NYCJUG/2009-01-13

Reading J, talent pool, meteor puzzle, depth-first versus breadth-first, multi-dimensional application of key, various graphics projects, popularity of other data analysis languages.

Location:: Heartland Brewery, 34th and 5th, NYC

Summary of Meeting

We talked about how to read J and help others to understand it. This led us to discuss the pros and cons of "raw" code versus extensive cover functions. We discussed the depth of the J talent pool and how the community might address its shallowness.

John reported on his work on the Meteor puzzle and the particular difficulties posed for J by this kind of problem as it is more amenable to a depth-first approach whereas J is better at breadth-first solutions.

We looked at how the key adverb might be applied to multi-column data with consistent, repeated values to transform it into an equivalent multi-dimensional array.

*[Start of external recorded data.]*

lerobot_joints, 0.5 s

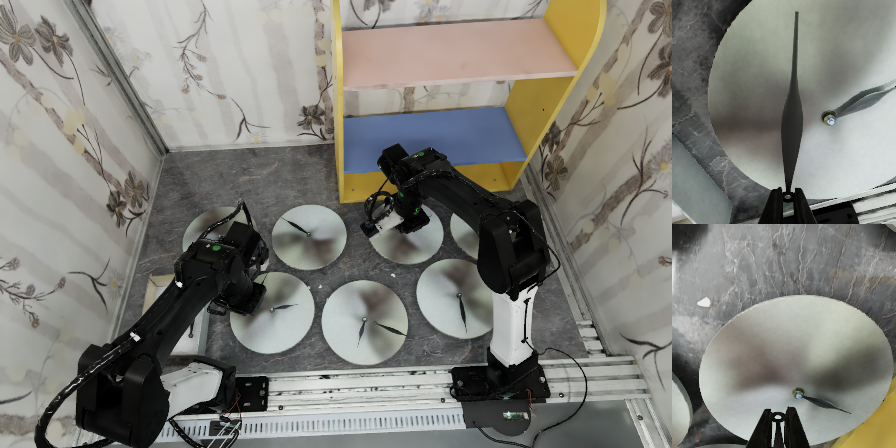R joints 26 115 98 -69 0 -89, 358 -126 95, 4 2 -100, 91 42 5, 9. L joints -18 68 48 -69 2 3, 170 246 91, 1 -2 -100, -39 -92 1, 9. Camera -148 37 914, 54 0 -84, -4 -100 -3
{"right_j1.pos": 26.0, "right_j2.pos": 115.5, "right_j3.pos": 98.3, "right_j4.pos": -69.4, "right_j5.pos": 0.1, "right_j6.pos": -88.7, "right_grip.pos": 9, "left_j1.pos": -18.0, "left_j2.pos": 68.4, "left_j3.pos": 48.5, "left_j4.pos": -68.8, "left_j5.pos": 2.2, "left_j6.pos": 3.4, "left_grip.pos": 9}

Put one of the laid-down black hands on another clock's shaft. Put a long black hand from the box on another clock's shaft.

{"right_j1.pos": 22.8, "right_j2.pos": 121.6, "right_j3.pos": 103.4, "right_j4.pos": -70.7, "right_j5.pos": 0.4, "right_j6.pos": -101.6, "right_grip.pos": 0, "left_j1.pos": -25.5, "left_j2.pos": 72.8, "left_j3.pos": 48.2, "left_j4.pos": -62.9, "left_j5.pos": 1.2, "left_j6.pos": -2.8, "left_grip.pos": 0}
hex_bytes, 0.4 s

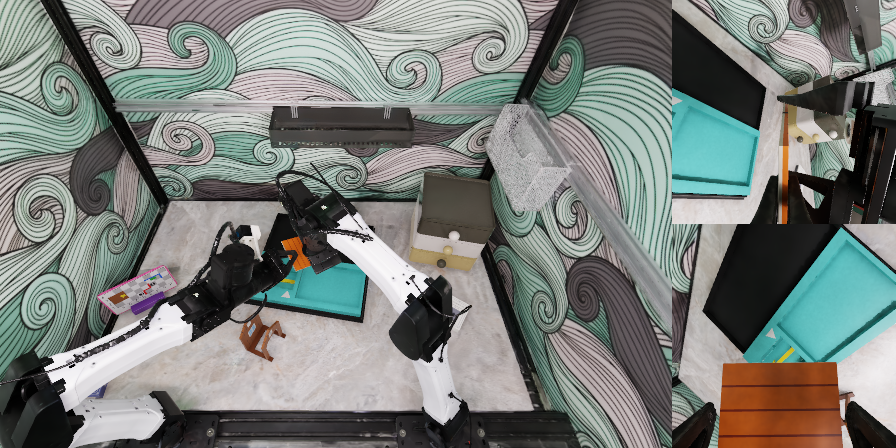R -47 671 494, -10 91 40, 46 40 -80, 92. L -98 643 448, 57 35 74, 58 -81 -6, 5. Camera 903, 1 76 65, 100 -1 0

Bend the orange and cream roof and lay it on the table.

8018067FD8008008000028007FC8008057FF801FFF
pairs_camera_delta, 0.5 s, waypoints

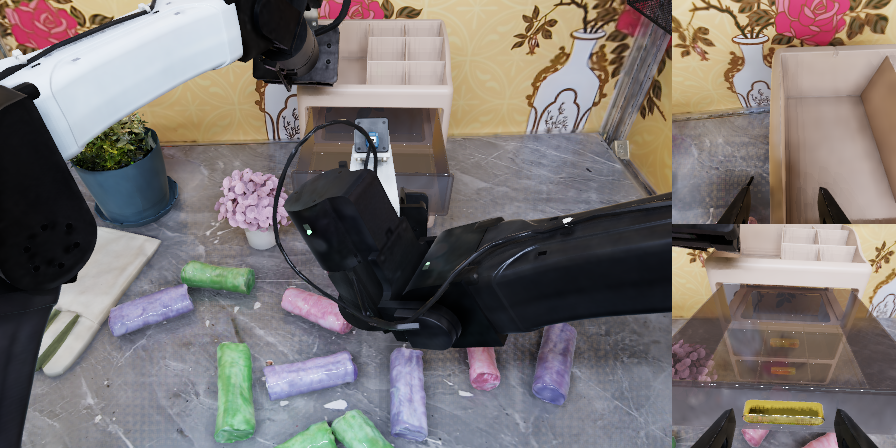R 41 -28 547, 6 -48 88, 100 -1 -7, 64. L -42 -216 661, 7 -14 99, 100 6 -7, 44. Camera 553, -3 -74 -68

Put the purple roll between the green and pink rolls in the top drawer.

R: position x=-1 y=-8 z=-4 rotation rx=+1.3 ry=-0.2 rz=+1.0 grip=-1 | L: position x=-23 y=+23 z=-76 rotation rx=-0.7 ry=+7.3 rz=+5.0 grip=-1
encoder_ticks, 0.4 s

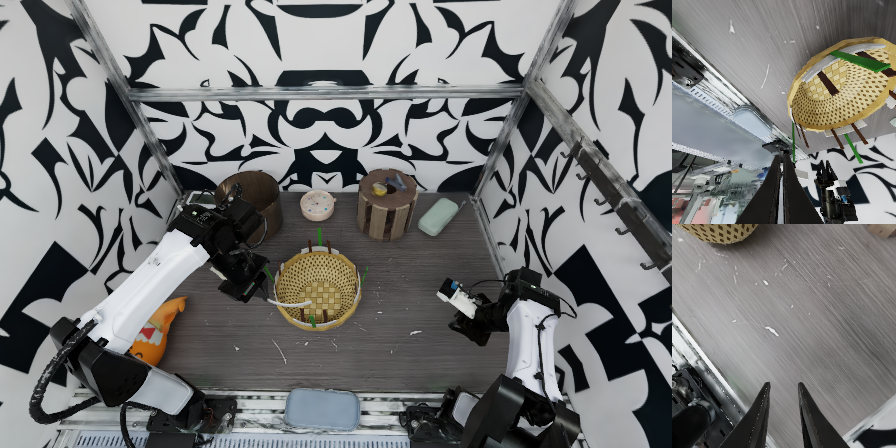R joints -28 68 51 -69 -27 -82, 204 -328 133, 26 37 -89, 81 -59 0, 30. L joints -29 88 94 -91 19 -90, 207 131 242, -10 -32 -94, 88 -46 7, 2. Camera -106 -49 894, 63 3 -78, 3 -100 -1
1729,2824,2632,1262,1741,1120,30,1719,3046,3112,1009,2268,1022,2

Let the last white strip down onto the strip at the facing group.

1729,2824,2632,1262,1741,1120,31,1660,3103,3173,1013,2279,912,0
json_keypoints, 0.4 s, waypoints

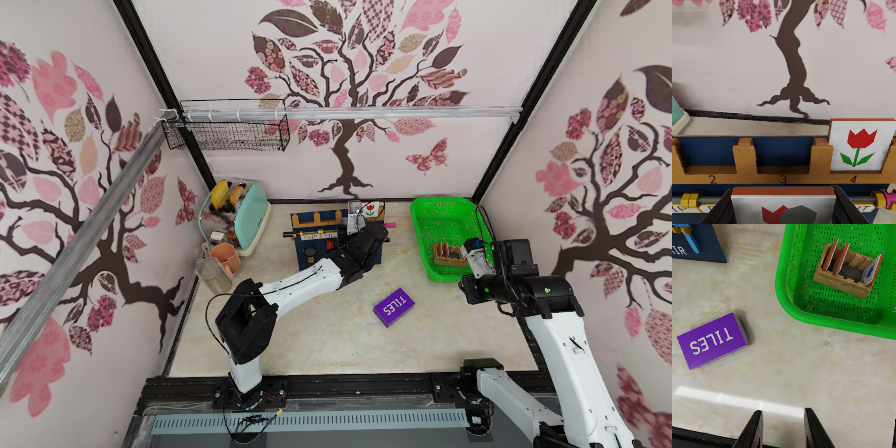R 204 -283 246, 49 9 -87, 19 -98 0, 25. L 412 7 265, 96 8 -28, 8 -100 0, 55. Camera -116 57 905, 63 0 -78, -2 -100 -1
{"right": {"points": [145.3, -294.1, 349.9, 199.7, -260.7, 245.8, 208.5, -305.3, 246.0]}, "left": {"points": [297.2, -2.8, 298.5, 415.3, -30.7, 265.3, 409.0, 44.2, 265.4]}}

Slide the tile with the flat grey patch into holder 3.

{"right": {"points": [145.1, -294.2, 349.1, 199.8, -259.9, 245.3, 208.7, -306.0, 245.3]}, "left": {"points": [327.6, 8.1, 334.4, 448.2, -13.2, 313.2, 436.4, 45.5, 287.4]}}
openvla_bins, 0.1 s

We then briefly examined the potpourri of graphics applications already written in J and speculated how these might contribute to a project of packaging J for graphical exploration of information. This led naturally to discussion of a recent New York Times article about the popularity of the R language.

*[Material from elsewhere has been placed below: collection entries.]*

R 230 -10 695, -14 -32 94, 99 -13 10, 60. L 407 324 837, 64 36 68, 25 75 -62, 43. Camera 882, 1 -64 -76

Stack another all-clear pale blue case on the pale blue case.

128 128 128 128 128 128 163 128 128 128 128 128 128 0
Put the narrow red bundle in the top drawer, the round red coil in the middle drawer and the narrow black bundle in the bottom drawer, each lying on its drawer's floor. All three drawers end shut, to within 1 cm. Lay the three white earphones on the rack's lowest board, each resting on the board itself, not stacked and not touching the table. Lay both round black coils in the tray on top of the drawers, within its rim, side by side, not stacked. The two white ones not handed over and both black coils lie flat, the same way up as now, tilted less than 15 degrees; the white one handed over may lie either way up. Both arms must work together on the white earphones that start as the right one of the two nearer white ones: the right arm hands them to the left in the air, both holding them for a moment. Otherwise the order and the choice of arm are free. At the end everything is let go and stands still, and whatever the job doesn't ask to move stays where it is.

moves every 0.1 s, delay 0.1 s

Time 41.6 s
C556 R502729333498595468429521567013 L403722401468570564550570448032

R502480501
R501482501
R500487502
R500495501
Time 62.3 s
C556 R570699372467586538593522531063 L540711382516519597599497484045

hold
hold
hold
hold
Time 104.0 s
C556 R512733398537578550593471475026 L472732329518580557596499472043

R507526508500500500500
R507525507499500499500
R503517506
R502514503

Meeting Agenda for NYCJUG 20090113

1. Beginner's regatta: how to read J?

Is the J talent pool deep enough?  How might we cope with its shallowness?


2. Show-and-tell: Meteor report?

How to do multi-dimensional key?


3. Advanced topics: various graphics-related projects: "isigraph Paint Demo.doc",
"J OpenGL.doc", "plottingRepeatedly3D.txt", "TimeSeriesScriptsJWiki.doc", and
first few pages of "OpenGL Example with Keystrokes.doc".


4. Learning, teaching and promoting J: "Data Analysts Captivated by R.doc",
"Introducing Programming in High School Using Python_inpGrPeBaSa06a.pdf", and
"Great Hackers by Paul Graham.doc".

            +.--------------------+.

Debts never go undischarged -
if the borrower doesn't pay,
the lender does.
  - Grant's wise man

Proceedings

There was some general discussion about working environments in which Dan mentioned that sockets don't work in jconsole. I had mentioned how happy I am with my current environment using jconsole from within an emacs session but that there are a few remaining difficulties like the slight difference in the behavior of "plot": a bug prevents you from showing a surface plot without grid lines.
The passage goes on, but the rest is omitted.